Asumió el poder respaldado por una coalición corrupta. Pero para sorpresa de todos -aliados y adversarios- se atrevió a ejercer la presidencia con transparencia republicana.
El personaje se llamó Roberto Marcelino Ortiz y fue Presidente de la Nación.
Protagonizó una de las más grandes sorpresas de la política argentina.
Y terminó convirtiéndose en una dramática frustración, porque una pena de amor lo llevó a la muerte en la mitad de su mandato.
Así se interrumpió una posibilidad única de terminar con la corrupción política que caracterizó a la llamada Década Infame. Pero injustamente de él no se habla nunca. Quizás porque vivimos sometidos a un presente perpetuo que nos roba el pasado. Y lo peor de todo, nos impide soñar el futuro.
Les anticipo que en esta crónica vamos a meternos en una etapa muy brava: los años del fraude.
Aquellos tiempos en los que se desconocía la voluntad popular y el resultado de las elecciones era adulterado.
Un maestro de la ciencia histórica pedía hechos, no interpretaciones. En mi modesta condición de cronista comparto esa posición.
Para eso -me parece- conviene mirar nuestro pasado sin querer interpretarlo con nuestras ideas de hoy.
Antes que nada, vamos a ubicar a Ortiz en su tiempo.
Estamos hablando de finales de la década del 30 y principios de los 40. Unas pocas pinceladas nos ubicarán en la época:
- En 1936 aparecía la revista Patoruzú.
- En 1937 debutó la orquesta de Aníbal Troilo.
- Ese mismo año, Argentina Sono Film inauguró sus modernísimos estudios en Martínez, donde hoy está Telefé.
- En 1938 salió campeón Independiente, con un tridente ofensivo incomparable: De la Mata, Erico y Sastre.
- También en 1938 Baldomero Fernández Moreno ganó el Premio Nacional de Poesía.
- En 1939 comenzó la Segunda Guerra Mundial.

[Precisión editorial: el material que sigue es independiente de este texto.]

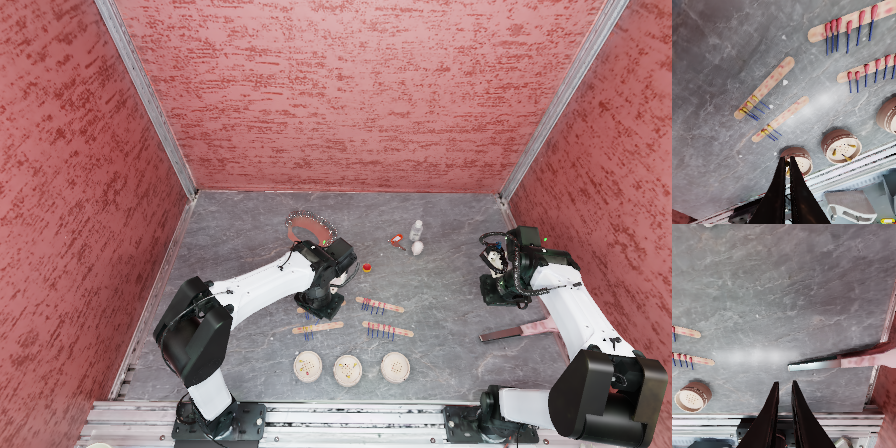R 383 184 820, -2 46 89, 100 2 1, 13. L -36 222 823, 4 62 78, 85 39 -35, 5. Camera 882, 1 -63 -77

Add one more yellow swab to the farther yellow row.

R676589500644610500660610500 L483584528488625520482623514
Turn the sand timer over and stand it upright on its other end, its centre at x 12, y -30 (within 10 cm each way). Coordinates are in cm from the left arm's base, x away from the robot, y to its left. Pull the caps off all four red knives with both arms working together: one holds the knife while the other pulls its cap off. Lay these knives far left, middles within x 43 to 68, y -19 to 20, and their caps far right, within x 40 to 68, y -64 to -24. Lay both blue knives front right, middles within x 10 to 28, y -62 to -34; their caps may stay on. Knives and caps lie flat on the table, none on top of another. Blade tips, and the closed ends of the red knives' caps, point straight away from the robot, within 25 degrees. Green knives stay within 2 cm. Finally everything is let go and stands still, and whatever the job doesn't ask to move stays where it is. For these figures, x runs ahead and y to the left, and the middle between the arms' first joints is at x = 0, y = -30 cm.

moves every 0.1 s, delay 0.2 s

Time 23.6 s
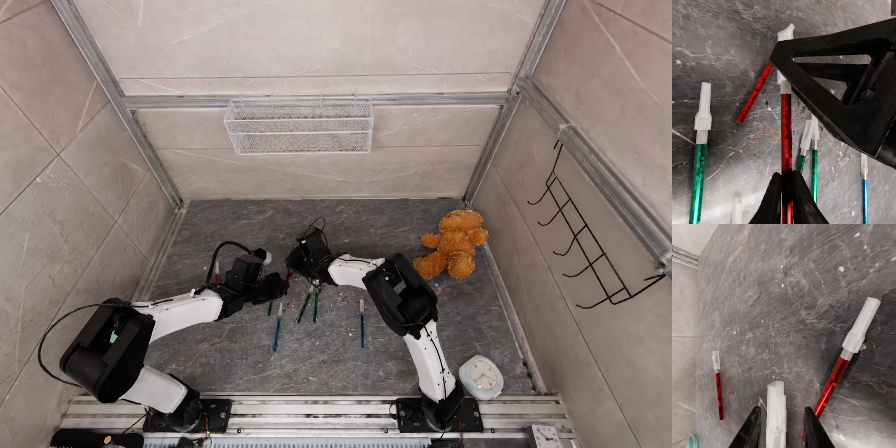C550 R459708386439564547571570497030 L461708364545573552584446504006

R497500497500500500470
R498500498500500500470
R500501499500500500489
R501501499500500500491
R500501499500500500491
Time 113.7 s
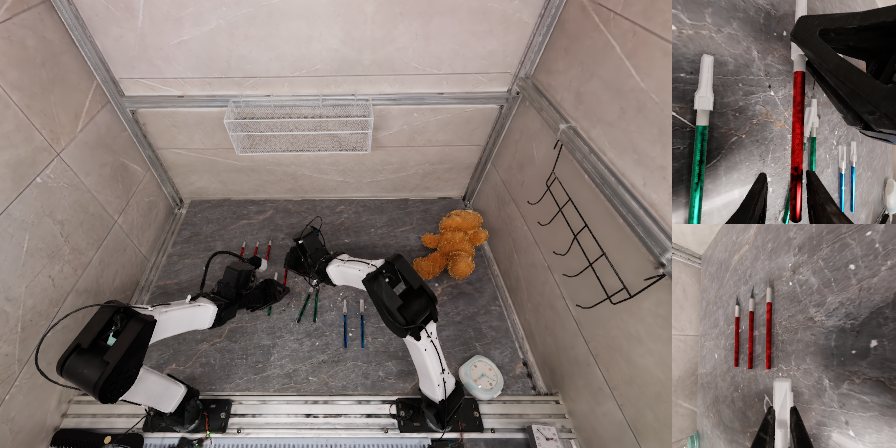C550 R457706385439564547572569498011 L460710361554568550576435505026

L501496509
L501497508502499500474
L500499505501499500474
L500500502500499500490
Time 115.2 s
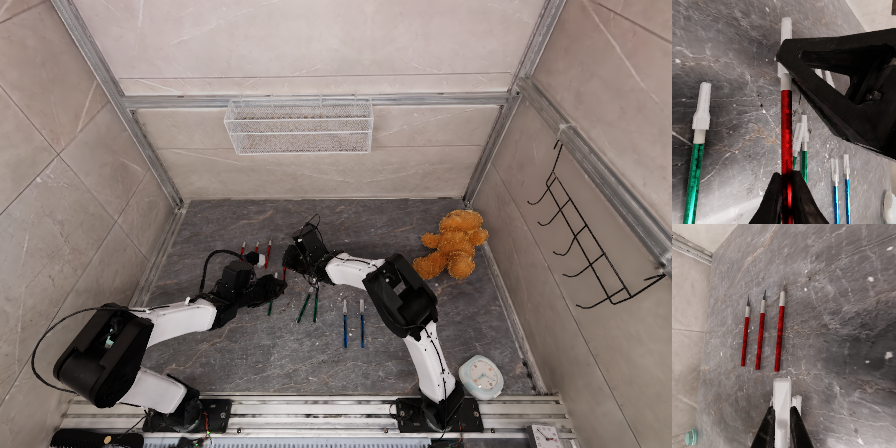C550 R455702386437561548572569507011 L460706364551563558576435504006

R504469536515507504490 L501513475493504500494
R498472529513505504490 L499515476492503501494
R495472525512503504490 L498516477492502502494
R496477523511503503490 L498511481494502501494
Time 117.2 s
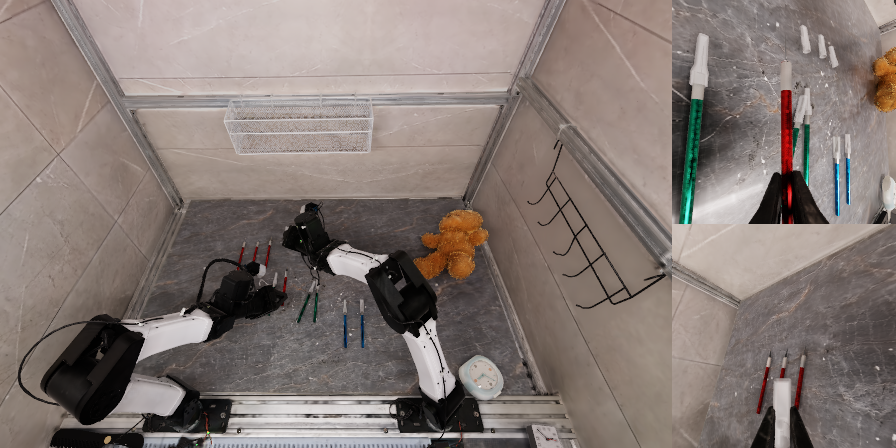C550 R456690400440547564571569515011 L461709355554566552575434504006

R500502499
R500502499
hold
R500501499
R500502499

- En 1941 Homero Manzi compuso “Malena”.
Hijo de Fermín Ortiz, un inmigrante vasco que había hecho fortuna vendiendo aceite, Jaime Gerardo Roberto Marcelino María Ortiz Lizardi -ese era su nombre completo- cursó un par de años en Medicina hasta que un cierre temporario lo obligó a pasarse a la Facultad de Derecho, donde se recibió con muy buenas notas. Rápidamente se hizo conocido en el foro local y durante varios años formó parte del equipo de abogados de los ferrocarriles ingleses. Sin embargo, eso no impidió que cuando años después fue ministro de Obras Públicas, obligase a esas mismas empresas británicas a rebajar el precio de los boletos de tren, al que calificó de “abusivo”.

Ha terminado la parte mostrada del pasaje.